C'est la partie la plus intéressante du dossier.
Les personnes qu'a rencontré Gaëlle Dupont, elles se présentent comme "objecteurs de croissance", ou "décroissants".
De quoi s'agit-il ?
Anna et Arzhel ont un téléphone et une chaîne audio, mais pas de télé ni de frigo. Ils ne mangent que des céréales et des légumes frais biologiques.Anna est convaincue :
" Si nous continuons à abuser de ses ressources, les générations futures n'auront plus rien".
"Nous réduisons certaines choses comme la consommation de biens et d'énergie, mais nous y gagnons du temps pour nous, et la possibilité d'organiser notre vie comme nous le voulons".
Autre témoignage troublant, celui de Béatrice, qui a tout lâché d'un coup :
" J'avais un commerce à Brest, ça marchait bien, il ne restait qu'à le faire grossir....On veut gagner plus, avoir plus, mais à un moment on n'est pas satisfait de la vie qu'on a. On risque de tomber dans l'engrenage boulot, stress, médicaments, passivité".
Béatrice s'occupe maintenant du développement du commerce équitable, elle ne possède rien, elle vit "chez un ami"...
Cette recherche de l'autonomie complète sur le plan matériel, parfois en dépendant des autres, c'est un choix qui semble bien difficile et marginalisant, les témoignages ont tous un ton de petite angoisse.
Céline, architecte, et christophe tentent une explication plus philosophique :
" La décroissance, c'est un choix intellectuel. On doit avoir une culture et les capacités intellectuelles pour le faire. Sinon, on est simplement pauvre".
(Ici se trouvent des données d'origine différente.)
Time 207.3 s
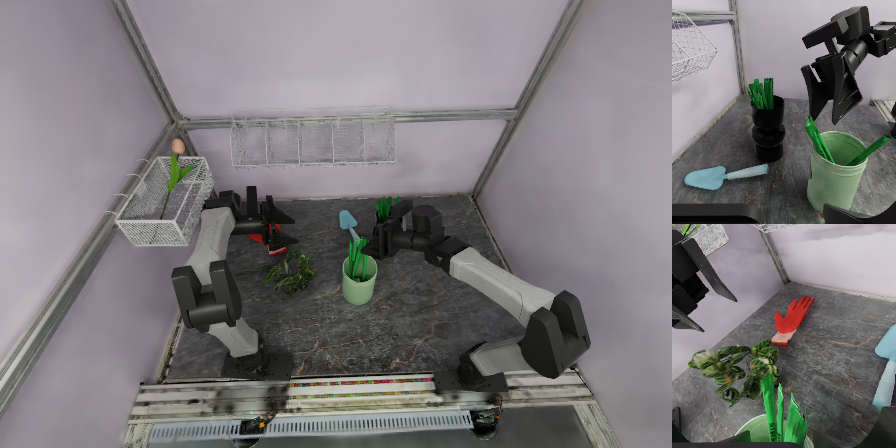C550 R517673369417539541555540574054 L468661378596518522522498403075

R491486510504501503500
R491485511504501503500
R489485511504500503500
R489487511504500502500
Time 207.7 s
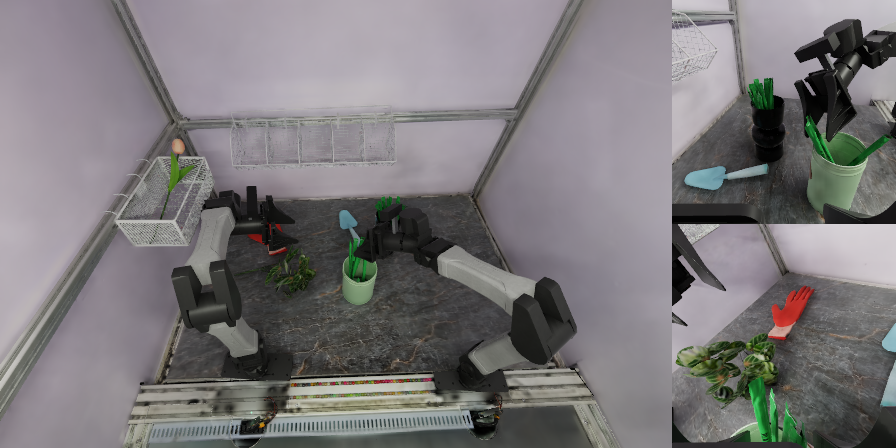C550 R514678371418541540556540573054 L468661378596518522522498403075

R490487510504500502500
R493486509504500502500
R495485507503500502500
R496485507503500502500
" On peut parler de décroissance pour nous, dans les pays riches, parce que nous bénéficions de structures collectives, de santé, d'éducation, de transports en commun. On ne peut évidemment pas le faire pour les pays du Sud. Mais on peut les inciter à tirer parti de nos erreurs".
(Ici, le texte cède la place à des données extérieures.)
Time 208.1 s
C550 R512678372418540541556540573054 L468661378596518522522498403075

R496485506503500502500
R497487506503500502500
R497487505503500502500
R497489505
Finalement, ces riches qui s'amusent à être pauvres, que cherchent ils ?
L'article vend la mèche en conclusion, grâce à christophe :
" Nous devons entrer dans une démarche politique, nous battre pour obtenir des choses, donner la possibilité à tous d'aller vers un mode décroissant"
Oui, ce sont des décroissants chauds qui sont là !.
Ah bon c'était de la politique ? Toujours cette lutte de "ceux qui cherchent, non pas à créer des richesses, mais in fine à bénéficier d'une part aussi grande que possible des richesses créées par autrui" (pascal Salin).
L'existence de ces mouvements nous fait aussi réfléchir car, dans nos entreprises, ces thèses sur la décroissance, les méfaits de la croissance, ont déjà commencé à pénétrer. Tous ne sont pas partis vivre à Carhaix-Pouguer. Et il devient de plus nécessaire d'expliquer pourquoi l'entreprise se donne des objectifs de croissance, et comment ces objectifs sont compatibles aves des préoccupations sur l'environnement, le développement durable.
Oublier de traiter de front ces questions, ou être incapable de fournir des réponses franches et convaincantes, c'est faire croître ces phénomènes de rejet.
Si l'entreprise ne traite pas ces questions de fond, c'est peut être l'action politique, parfois violente, souvent mal intentionnée, qui risque d'avoir le dernier mot.